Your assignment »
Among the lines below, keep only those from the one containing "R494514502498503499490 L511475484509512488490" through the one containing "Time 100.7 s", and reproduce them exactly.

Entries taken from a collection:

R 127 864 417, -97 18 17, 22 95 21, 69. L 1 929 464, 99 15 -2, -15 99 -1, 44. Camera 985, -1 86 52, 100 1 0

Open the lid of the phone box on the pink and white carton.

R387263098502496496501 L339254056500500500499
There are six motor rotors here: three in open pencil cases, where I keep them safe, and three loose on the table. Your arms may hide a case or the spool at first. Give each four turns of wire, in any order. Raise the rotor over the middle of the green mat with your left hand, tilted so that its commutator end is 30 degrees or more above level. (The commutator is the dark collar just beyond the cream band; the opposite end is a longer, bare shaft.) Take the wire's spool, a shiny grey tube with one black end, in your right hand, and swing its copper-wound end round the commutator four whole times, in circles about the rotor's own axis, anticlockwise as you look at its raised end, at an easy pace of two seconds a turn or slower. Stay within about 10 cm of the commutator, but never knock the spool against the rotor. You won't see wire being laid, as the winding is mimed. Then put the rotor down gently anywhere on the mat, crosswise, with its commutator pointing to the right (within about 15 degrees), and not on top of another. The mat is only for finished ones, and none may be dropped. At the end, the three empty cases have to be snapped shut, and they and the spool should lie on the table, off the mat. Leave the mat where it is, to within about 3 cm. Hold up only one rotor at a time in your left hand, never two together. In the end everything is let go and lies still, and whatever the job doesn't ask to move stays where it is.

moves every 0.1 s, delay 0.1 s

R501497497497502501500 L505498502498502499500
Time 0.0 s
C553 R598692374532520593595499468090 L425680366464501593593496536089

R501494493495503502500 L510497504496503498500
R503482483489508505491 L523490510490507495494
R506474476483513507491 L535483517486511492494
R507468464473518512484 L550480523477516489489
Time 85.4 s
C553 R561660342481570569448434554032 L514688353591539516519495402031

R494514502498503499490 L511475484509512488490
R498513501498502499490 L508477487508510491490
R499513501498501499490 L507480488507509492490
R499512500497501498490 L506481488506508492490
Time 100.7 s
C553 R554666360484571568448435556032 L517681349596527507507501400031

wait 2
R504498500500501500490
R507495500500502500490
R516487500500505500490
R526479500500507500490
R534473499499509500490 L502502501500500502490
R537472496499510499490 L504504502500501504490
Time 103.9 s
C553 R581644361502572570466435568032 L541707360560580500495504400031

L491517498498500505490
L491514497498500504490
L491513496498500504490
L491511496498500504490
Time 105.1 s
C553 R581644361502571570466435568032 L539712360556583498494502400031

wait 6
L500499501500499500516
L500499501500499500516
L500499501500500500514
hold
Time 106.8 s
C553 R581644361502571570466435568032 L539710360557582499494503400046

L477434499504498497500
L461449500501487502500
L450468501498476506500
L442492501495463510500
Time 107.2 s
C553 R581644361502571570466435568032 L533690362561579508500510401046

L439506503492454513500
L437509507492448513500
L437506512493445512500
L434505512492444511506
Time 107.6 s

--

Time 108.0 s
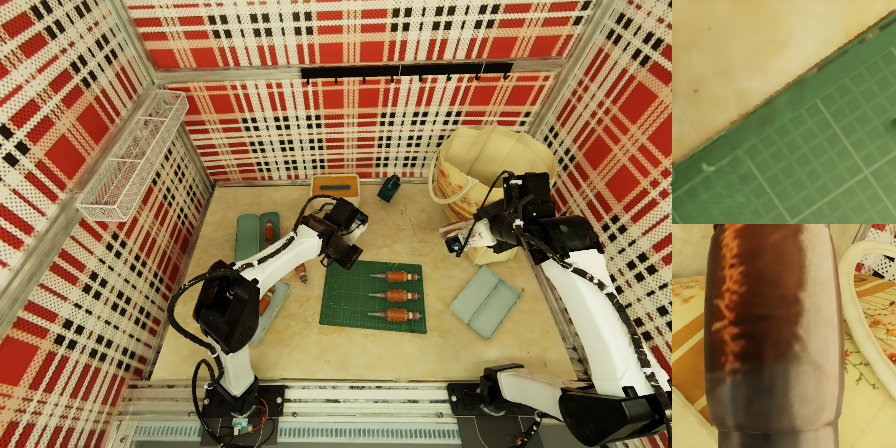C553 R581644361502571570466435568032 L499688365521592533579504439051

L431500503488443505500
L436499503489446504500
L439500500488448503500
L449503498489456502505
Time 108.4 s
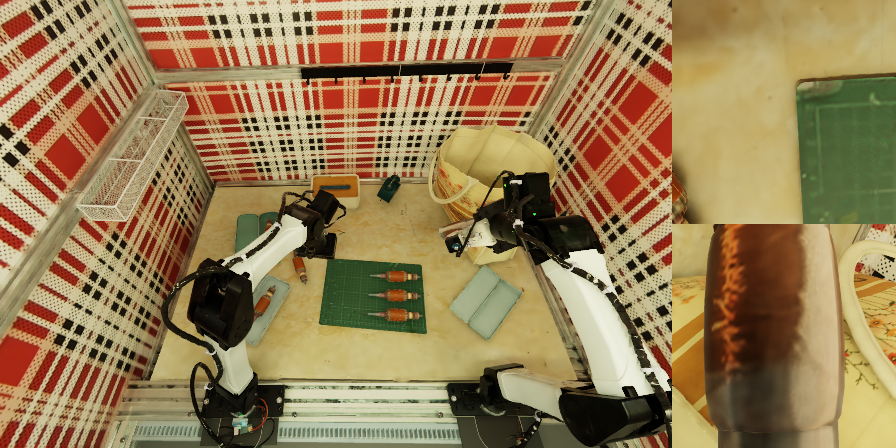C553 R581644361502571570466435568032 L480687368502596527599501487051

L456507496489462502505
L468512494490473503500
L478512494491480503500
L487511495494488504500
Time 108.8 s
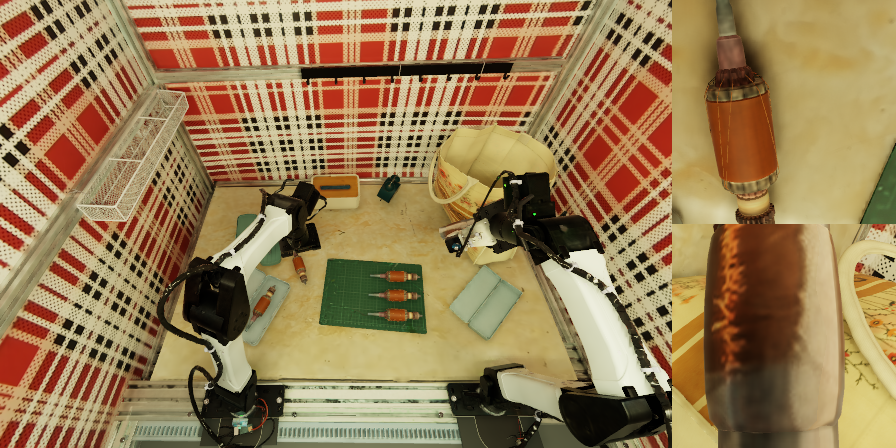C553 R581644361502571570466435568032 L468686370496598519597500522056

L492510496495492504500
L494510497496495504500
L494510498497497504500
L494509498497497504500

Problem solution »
R494514502498503499490 L511475484509512488490
R498513501498502499490 L508477487508510491490
R499513501498501499490 L507480488507509492490
R499512500497501498490 L506481488506508492490
Time 100.7 s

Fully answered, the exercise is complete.